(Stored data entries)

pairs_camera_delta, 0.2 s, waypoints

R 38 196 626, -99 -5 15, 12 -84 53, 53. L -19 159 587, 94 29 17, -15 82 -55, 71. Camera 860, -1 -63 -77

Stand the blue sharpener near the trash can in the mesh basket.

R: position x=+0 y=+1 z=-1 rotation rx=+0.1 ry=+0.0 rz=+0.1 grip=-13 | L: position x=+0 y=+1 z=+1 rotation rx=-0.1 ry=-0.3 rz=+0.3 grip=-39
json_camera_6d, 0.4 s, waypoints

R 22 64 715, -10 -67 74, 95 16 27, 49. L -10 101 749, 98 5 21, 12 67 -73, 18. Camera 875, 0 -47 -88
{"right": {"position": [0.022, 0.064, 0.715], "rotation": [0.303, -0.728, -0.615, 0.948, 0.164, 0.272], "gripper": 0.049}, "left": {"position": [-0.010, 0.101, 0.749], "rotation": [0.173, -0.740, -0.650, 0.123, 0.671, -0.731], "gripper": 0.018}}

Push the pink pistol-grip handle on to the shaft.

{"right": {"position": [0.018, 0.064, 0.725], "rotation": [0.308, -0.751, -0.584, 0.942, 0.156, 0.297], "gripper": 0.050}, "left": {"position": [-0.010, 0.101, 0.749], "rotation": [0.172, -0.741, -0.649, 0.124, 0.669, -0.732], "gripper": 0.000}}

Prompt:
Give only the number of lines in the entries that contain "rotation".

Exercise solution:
3